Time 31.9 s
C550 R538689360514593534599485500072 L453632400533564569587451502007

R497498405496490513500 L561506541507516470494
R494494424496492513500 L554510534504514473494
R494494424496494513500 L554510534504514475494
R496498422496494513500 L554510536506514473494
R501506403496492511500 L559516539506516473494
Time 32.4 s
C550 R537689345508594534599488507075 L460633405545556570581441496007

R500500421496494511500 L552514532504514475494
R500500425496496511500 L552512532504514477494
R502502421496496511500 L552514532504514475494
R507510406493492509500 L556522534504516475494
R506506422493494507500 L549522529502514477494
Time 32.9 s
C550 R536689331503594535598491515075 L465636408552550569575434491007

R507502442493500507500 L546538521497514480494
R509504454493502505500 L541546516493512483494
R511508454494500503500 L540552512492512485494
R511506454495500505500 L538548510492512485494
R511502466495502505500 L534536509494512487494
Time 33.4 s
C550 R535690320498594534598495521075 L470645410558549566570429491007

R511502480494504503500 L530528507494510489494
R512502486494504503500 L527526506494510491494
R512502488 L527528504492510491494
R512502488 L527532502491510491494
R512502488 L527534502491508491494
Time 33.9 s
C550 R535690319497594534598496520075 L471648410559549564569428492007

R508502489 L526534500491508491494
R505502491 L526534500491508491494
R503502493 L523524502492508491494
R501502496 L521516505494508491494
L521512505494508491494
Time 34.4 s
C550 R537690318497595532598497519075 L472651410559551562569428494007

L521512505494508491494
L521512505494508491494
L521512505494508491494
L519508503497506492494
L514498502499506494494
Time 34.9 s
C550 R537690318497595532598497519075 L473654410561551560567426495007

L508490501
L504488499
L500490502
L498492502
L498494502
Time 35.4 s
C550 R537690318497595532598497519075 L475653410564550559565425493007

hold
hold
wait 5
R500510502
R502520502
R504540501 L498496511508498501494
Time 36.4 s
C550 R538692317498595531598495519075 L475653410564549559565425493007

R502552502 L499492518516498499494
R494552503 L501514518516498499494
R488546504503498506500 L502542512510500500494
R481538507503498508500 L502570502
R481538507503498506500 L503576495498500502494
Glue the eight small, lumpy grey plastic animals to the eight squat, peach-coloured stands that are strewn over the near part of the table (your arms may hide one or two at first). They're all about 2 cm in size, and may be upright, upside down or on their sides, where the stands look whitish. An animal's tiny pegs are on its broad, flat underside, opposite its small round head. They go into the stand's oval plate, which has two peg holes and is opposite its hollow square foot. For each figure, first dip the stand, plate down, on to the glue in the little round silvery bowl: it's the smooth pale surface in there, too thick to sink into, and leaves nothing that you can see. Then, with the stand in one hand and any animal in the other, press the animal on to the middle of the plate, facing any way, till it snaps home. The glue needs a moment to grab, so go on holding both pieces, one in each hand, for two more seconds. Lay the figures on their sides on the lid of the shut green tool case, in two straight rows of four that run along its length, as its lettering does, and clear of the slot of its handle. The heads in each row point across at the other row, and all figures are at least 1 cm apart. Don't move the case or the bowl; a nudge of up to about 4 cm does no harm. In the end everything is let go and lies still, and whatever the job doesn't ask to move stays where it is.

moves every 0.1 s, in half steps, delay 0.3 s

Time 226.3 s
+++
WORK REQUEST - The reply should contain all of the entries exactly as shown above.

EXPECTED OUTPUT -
Time 31.9 s
C550 R538689360514593534599485500072 L453632400533564569587451502007

R497498405496490513500 L561506541507516470494
R494494424496492513500 L554510534504514473494
R494494424496494513500 L554510534504514475494
R496498422496494513500 L554510536506514473494
R501506403496492511500 L559516539506516473494
Time 32.4 s
C550 R537689345508594534599488507075 L460633405545556570581441496007

R500500421496494511500 L552514532504514475494
R500500425496496511500 L552512532504514477494
R502502421496496511500 L552514532504514475494
R507510406493492509500 L556522534504516475494
R506506422493494507500 L549522529502514477494
Time 32.9 s
C550 R536689331503594535598491515075 L465636408552550569575434491007

R507502442493500507500 L546538521497514480494
R509504454493502505500 L541546516493512483494
R511508454494500503500 L540552512492512485494
R511506454495500505500 L538548510492512485494
R511502466495502505500 L534536509494512487494
Time 33.4 s
C550 R535690320498594534598495521075 L470645410558549566570429491007

R511502480494504503500 L530528507494510489494
R512502486494504503500 L527526506494510491494
R512502488 L527528504492510491494
R512502488 L527532502491510491494
R512502488 L527534502491508491494
Time 33.9 s
C550 R535690319497594534598496520075 L471648410559549564569428492007

R508502489 L526534500491508491494
R505502491 L526534500491508491494
R503502493 L523524502492508491494
R501502496 L521516505494508491494
L521512505494508491494
Time 34.4 s
C550 R537690318497595532598497519075 L472651410559551562569428494007

L521512505494508491494
L521512505494508491494
L521512505494508491494
L519508503497506492494
L514498502499506494494
Time 34.9 s
C550 R537690318497595532598497519075 L473654410561551560567426495007

L508490501
L504488499
L500490502
L498492502
L498494502
Time 35.4 s
C550 R537690318497595532598497519075 L475653410564550559565425493007

hold
hold
wait 5
R500510502
R502520502
R504540501 L498496511508498501494
Time 36.4 s
C550 R538692317498595531598495519075 L475653410564549559565425493007

R502552502 L499492518516498499494
R494552503 L501514518516498499494
R488546504503498506500 L502542512510500500494
R481538507503498508500 L502570502
R481538507503498506500 L503576495498500502494
Glue the eight small, lumpy grey plastic animals to the eight squat, peach-coloured stands that are strewn over the near part of the table (your arms may hide one or two at first). They're all about 2 cm in size, and may be upright, upside down or on their sides, where the stands look whitish. An animal's tiny pegs are on its broad, flat underside, opposite its small round head. They go into the stand's oval plate, which has two peg holes and is opposite its hollow square foot. For each figure, first dip the stand, plate down, on to the glue in the little round silvery bowl: it's the smooth pale surface in there, too thick to sink into, and leaves nothing that you can see. Then, with the stand in one hand and any animal in the other, press the animal on to the middle of the plate, facing any way, till it snaps home. The glue needs a moment to grab, so go on holding both pieces, one in each hand, for two more seconds. Lay the figures on their sides on the lid of the shut green tool case, in two straight rows of four that run along its length, as its lettering does, and clear of the slot of its handle. The heads in each row point across at the other row, and all figures are at least 1 cm apart. Don't move the case or the bowl; a nudge of up to about 4 cm does no harm. In the end everything is let go and lies still, and whatever the job doesn't ask to move stays where it is.

moves every 0.1 s, in half steps, delay 0.3 s

Time 226.3 s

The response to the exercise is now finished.